Rekomendacje: Reszta pieniędzy z OFE na rezerwę demograficzną i na IKE

Pozostałe na kontach w OFE peieniądze trafiłyby w 25 proc. na Fundusz Rezerwy Demograficznej, a w 75 proc. na Indywidualne Konta Emerytalne, prowadzone w ramach obecnego tzw. III filara ubezpieczeń społecznych - proponują autorzy rekomendacji po przeglądzie emerytalnym.

PAP dotarła do treści przygotowanych rekomendacji, zgodnie z którymi ZUS miałby się stać jedyną instytucją odpowiedzialną za wszystkie rodzaje ubezpieczeń społecznych - również rolniczych, a także dla funkcjonariuszy, sędziów i prokuratorów.

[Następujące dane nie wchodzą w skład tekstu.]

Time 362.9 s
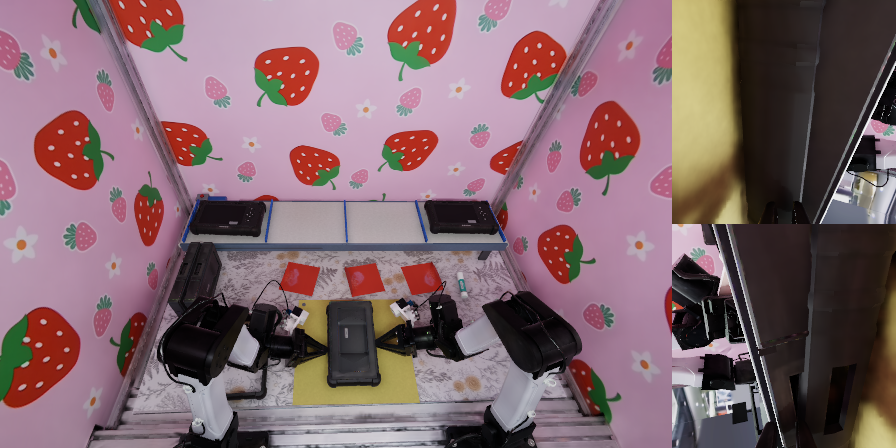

{rzegląd emerytalny na zlecenie resortu rodziny i pracy prowadził od czerwca do września Zakład Ubezpieczeń Społecznych. Prezes ZUS zapowiadała pod koniec września, że rekomendacje powinny zostać przekazane do resortu w połowie października. Na początku października miała powstać tzw. Zielona Księga - relacja z przebiegu 27 debat w kraju, a potem tzw. Biała Księga z rekomendacjami. Minister rodziny i pracy Elżbieta Rafalska mówiła wtedy, że wnioski z przeglądu zostaną poddane ocenie przez resort.

Reklama

W rekomendacjach zawartych w przygotowywanej Białej Księdze zapisano, że pozostające jeszcze w OFE pieniądze zostałyby przekazane do FRD i na IKE z początkiem 2018 r. Rekomendacje zakładają przekazanie na podstawie ustawy 25 proc. pozostałych w OFE aktywów do Funduszu Rezerwy Demograficznej, który w przyszłości będzie wspierać wypłatę świadczeń emerytalnych. Przekazane do FRD aktywa miałby pomnażać Polski Fundusz Rozwoju. Ta część zgromadzonych dotychczas pieniędzy zostanie zapisana na subkoncie ubezpieczonego w ZUS.

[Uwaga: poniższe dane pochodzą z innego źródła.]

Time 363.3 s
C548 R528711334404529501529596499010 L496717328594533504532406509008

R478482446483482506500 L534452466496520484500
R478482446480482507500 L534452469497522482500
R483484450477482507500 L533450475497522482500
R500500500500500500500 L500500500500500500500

Pozostałe 75 proc. z początkiem 2018 r. na podstawie ustawy miałoby trafić do obecnego trzeciego filara - na Indywidualne Konta Emerytalne każdego z obecnych uczestników OFE. Same OFE - zgodnie z rekomendacjami miałyby stać się funduszami inwestycyjnymi polskich akcji, a IKE miałyby być nadal formułą dobrowolnego oszczędzania bazującego na odpowiedzialności ubezpieczonych.

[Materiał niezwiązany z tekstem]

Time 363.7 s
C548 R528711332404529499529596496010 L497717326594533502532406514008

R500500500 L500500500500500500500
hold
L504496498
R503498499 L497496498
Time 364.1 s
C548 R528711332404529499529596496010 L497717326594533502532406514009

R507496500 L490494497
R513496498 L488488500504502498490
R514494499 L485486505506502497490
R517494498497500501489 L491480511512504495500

Według Białej Księgi, kluczowe miałoby być ustanowienie Zakładu Ubezpieczeń Społecznych instytucją odpowiedzialną za wszystkie rodzaje ubezpieczeń społecznych - również rolniczych, a także funkcjonariuszy, sędziów i prokuratorów. Celem takiej zmiany miałoby być wprowadzenie powszechnego systemu emerytalnego z możliwością zachowania odrębności, przy ujednoliceniu zasad podlegania ubezpieczeniu i optymalizacji kosztów funkcjonowania systemu.

Propozycje zawarte w przygotowywanej Białej Księdze, to inne podejście do dotychczasowych trzech filarów ubezpieczeń społecznych. Teraz pierwszym filarem są składki przekazywane na Fundusz Ubezpieczeń Społecznych, drugim - na Otwarte Fundusze Emerytalne i trzecim - dobrowolnie na indywidualne dodatkowe programy emerytalne.

W proponowanych po debatach rekomendacjach za pierwszy filar miałoby odpowiadać państwo, za drugi pracodawcy, a za trzeci - w różnej formie - instytucje finansowe.

W pierwszym filarze państwo ze składek i podatków gwarantowałoby emeryturę powszechną - najniższą po spełnieniu kryterium co najmniej pięciu lat okresów składkowych od płacy minimalnej.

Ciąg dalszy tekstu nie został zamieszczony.